Mónica, con un brillo codicioso en la mirada, se inclinó hacia adelante.
—¿Y el mantenimiento de por vida?
Tragué la risa que intentó salir y le respondí con seriedad.
—No quiero darle falsas esperanzas. La manutención de por vida no será posible, ya que la otra parte tiene sus propios argumentos, y bastante sólidos. Lo que sí podemos conseguir es una compensación adecuada; eso será suficiente para que no se vaya sin nada.
—¡¿Como?¡ ¿Solo una compensación miserable? Bueno, yo realmente quería contratar al señor Virchow —respondió, haciendo un puchero y entrelazando los dedos como si fuera a rogarle al cielo—. Con su experiencia y sus contactos, una pensión estaría asegurada, pero como está tan ocupado, él mismo me recomendó que viniera a ti. Espero no haberme dejado convencer en vano.
Me costó mantener la sonrisa en su sitio mientras mi mente explotaba: ¡Esta muñeca de silicona, criada en los excesos, todavía quiere presumir de la vida que no le pertenece! No necesitaba informarme de los horarios de Virchow; no era su caso. Los precios de sus servicios duplicaban los míos y solo trataba con peces tan gordos que hasta sus billeteras necesitaban dietas. A esta Mónica no parecía molestarle que, con su actitud y sus escándalos, lo único que le deparaba el futuro era terminar en brazos de un banquero con pelo canoso. Era aún joven y, sí, atractiva, pero lo suficientemente imprudente como para arriesgarse a que el glamour que ahora la protegía, fuera a quedar tan manchado como su apellido.

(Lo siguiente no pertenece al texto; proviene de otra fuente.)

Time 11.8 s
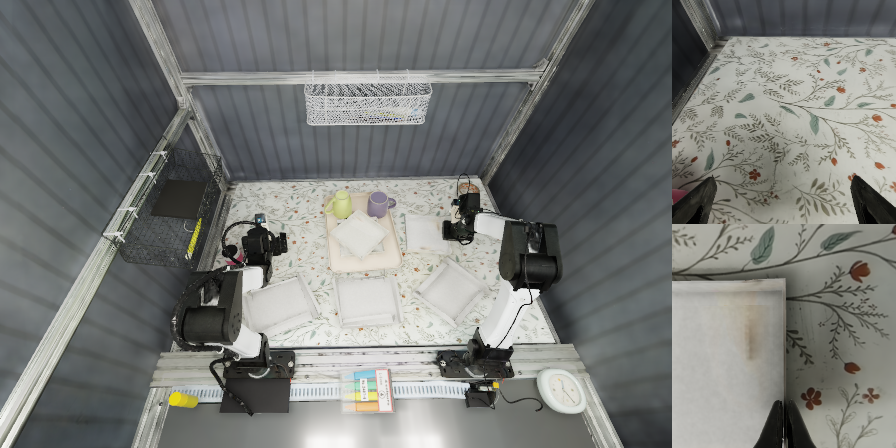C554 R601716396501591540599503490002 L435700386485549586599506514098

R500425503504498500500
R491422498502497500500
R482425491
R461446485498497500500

—Mi experiencia me permite asegurarle que logrará una compensación justa. Además, el señor Virchow y yo mantenemos comunicación constante sobre cada uno de los pasos que vamos a dar.
Por dentro, pensaba: Virchow debe de estar partiéndose de la risa al imaginarte a ti en cualquier juzgado. Si hasta el nombre de Claude lo llevas puesto como un accesorio de diseñador...
—Mañana presentaremos una contrademanda y se la enviaremos a su marido —me levanté y le di una sonrisa concluyente, indicando que nuestra reunión había terminado—. Le contactaré en cuanto tenga novedades.
Mónica bufó y salió de la oficina dejando una ráfaga de perfume caro y desdén. Aliviada, me dejé caer en mi silla, moví el ratón para reactivar la pantalla y allí estaba la foto de León Marchand, el abogado del otro lado del conflicto, con su sonrisa a lo príncipe azul. “Guapo, el canalla,” pensé, y cerré la foto de inmediato para ponerme a trabajar en el caso.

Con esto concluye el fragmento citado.